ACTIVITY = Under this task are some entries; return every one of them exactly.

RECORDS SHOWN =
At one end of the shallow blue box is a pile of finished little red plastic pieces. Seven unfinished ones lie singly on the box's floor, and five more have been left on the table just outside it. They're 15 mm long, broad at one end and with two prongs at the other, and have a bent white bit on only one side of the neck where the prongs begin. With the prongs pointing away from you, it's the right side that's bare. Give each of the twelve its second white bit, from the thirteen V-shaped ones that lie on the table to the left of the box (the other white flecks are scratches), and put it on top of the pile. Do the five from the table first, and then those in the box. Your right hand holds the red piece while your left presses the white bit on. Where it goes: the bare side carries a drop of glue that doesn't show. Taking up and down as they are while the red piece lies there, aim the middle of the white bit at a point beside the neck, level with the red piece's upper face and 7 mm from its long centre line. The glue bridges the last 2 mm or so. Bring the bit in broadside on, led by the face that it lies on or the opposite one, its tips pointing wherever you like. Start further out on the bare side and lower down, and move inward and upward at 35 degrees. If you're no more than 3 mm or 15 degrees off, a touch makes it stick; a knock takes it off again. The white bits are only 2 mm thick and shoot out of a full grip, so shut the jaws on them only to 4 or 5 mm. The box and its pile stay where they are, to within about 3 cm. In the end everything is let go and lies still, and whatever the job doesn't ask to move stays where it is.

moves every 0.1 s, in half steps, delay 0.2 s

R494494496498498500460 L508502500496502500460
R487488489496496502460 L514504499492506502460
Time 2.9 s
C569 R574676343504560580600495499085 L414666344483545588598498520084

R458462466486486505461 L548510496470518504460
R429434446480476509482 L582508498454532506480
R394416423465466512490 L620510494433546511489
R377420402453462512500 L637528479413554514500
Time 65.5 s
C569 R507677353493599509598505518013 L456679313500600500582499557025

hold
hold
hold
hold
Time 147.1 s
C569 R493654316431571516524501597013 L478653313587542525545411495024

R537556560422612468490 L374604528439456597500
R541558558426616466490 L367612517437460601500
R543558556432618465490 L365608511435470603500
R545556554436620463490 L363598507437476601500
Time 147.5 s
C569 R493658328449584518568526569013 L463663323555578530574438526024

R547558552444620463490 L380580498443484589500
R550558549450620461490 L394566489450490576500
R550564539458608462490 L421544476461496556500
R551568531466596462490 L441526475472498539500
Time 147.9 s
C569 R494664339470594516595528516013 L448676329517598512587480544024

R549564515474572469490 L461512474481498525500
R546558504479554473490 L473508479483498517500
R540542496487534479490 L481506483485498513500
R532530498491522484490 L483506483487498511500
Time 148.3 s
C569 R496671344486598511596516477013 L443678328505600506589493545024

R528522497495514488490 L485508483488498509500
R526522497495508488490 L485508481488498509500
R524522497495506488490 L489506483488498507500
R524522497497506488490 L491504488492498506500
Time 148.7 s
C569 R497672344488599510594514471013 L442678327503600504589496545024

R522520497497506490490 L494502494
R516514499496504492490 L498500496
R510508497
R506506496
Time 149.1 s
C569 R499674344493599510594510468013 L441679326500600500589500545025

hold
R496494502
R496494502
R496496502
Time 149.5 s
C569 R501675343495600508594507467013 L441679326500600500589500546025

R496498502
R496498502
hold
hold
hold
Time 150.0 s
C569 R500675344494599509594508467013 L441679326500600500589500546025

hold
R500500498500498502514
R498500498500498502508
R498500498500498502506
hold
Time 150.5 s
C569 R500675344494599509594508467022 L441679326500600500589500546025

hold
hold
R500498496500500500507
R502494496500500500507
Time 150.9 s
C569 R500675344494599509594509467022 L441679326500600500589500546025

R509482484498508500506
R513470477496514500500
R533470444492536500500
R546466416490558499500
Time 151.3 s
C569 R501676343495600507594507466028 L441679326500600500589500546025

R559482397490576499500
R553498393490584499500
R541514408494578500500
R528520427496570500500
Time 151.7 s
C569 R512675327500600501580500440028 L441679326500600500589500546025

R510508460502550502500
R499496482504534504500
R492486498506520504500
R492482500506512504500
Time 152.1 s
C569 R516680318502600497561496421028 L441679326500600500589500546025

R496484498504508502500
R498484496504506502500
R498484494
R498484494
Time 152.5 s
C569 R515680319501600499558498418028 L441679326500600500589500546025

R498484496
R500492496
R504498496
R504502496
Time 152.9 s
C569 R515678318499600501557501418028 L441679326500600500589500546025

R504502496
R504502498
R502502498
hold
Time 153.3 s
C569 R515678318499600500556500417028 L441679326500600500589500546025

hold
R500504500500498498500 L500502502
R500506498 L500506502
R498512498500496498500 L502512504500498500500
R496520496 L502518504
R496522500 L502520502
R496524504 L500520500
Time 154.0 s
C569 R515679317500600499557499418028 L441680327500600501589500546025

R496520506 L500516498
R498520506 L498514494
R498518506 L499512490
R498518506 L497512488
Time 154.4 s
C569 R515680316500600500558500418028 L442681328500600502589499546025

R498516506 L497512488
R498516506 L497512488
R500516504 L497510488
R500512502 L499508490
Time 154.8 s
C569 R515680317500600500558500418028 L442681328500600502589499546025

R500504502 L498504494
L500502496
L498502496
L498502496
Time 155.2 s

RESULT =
At one end of the shallow blue box is a pile of finished little red plastic pieces. Seven unfinished ones lie singly on the box's floor, and five more have been left on the table just outside it. They're 15 mm long, broad at one end and with two prongs at the other, and have a bent white bit on only one side of the neck where the prongs begin. With the prongs pointing away from you, it's the right side that's bare. Give each of the twelve its second white bit, from the thirteen V-shaped ones that lie on the table to the left of the box (the other white flecks are scratches), and put it on top of the pile. Do the five from the table first, and then those in the box. Your right hand holds the red piece while your left presses the white bit on. Where it goes: the bare side carries a drop of glue that doesn't show. Taking up and down as they are while the red piece lies there, aim the middle of the white bit at a point beside the neck, level with the red piece's upper face and 7 mm from its long centre line. The glue bridges the last 2 mm or so. Bring the bit in broadside on, led by the face that it lies on or the opposite one, its tips pointing wherever you like. Start further out on the bare side and lower down, and move inward and upward at 35 degrees. If you're no more than 3 mm or 15 degrees off, a touch makes it stick; a knock takes it off again. The white bits are only 2 mm thick and shoot out of a full grip, so shut the jaws on them only to 4 or 5 mm. The box and its pile stay where they are, to within about 3 cm. In the end everything is let go and lies still, and whatever the job doesn't ask to move stays where it is.

moves every 0.1 s, in half steps, delay 0.2 s

R494494496498498500460 L508502500496502500460
R487488489496496502460 L514504499492506502460
Time 2.9 s
C569 R574676343504560580600495499085 L414666344483545588598498520084

R458462466486486505461 L548510496470518504460
R429434446480476509482 L582508498454532506480
R394416423465466512490 L620510494433546511489
R377420402453462512500 L637528479413554514500
Time 65.5 s
C569 R507677353493599509598505518013 L456679313500600500582499557025

hold
hold
hold
hold
Time 147.1 s
C569 R493654316431571516524501597013 L478653313587542525545411495024

R537556560422612468490 L374604528439456597500
R541558558426616466490 L367612517437460601500
R543558556432618465490 L365608511435470603500
R545556554436620463490 L363598507437476601500
Time 147.5 s
C569 R493658328449584518568526569013 L463663323555578530574438526024

R547558552444620463490 L380580498443484589500
R550558549450620461490 L394566489450490576500
R550564539458608462490 L421544476461496556500
R551568531466596462490 L441526475472498539500
Time 147.9 s
C569 R494664339470594516595528516013 L448676329517598512587480544024

R549564515474572469490 L461512474481498525500
R546558504479554473490 L473508479483498517500
R540542496487534479490 L481506483485498513500
R532530498491522484490 L483506483487498511500
Time 148.3 s
C569 R496671344486598511596516477013 L443678328505600506589493545024

R528522497495514488490 L485508483488498509500
R526522497495508488490 L485508481488498509500
R524522497495506488490 L489506483488498507500
R524522497497506488490 L491504488492498506500
Time 148.7 s
C569 R497672344488599510594514471013 L442678327503600504589496545024

R522520497497506490490 L494502494
R516514499496504492490 L498500496
R510508497
R506506496
Time 149.1 s
C569 R499674344493599510594510468013 L441679326500600500589500545025

hold
R496494502
R496494502
R496496502
Time 149.5 s
C569 R501675343495600508594507467013 L441679326500600500589500546025

R496498502
R496498502
hold
hold
hold
Time 150.0 s
C569 R500675344494599509594508467013 L441679326500600500589500546025

hold
R500500498500498502514
R498500498500498502508
R498500498500498502506
hold
Time 150.5 s
C569 R500675344494599509594508467022 L441679326500600500589500546025

hold
hold
R500498496500500500507
R502494496500500500507
Time 150.9 s
C569 R500675344494599509594509467022 L441679326500600500589500546025

R509482484498508500506
R513470477496514500500
R533470444492536500500
R546466416490558499500
Time 151.3 s
C569 R501676343495600507594507466028 L441679326500600500589500546025

R559482397490576499500
R553498393490584499500
R541514408494578500500
R528520427496570500500
Time 151.7 s
C569 R512675327500600501580500440028 L441679326500600500589500546025

R510508460502550502500
R499496482504534504500
R492486498506520504500
R492482500506512504500
Time 152.1 s
C569 R516680318502600497561496421028 L441679326500600500589500546025

R496484498504508502500
R498484496504506502500
R498484494
R498484494
Time 152.5 s
C569 R515680319501600499558498418028 L441679326500600500589500546025

R498484496
R500492496
R504498496
R504502496
Time 152.9 s
C569 R515678318499600501557501418028 L441679326500600500589500546025

R504502496
R504502498
R502502498
hold
Time 153.3 s
C569 R515678318499600500556500417028 L441679326500600500589500546025

hold
R500504500500498498500 L500502502
R500506498 L500506502
R498512498500496498500 L502512504500498500500
R496520496 L502518504
R496522500 L502520502
R496524504 L500520500
Time 154.0 s
C569 R515679317500600499557499418028 L441680327500600501589500546025

R496520506 L500516498
R498520506 L498514494
R498518506 L499512490
R498518506 L497512488
Time 154.4 s
C569 R515680316500600500558500418028 L442681328500600502589499546025

R498516506 L497512488
R498516506 L497512488
R500516504 L497510488
R500512502 L499508490
Time 154.8 s
C569 R515680317500600500558500418028 L442681328500600502589499546025

R500504502 L498504494
L500502496
L498502496
L498502496
Time 155.2 s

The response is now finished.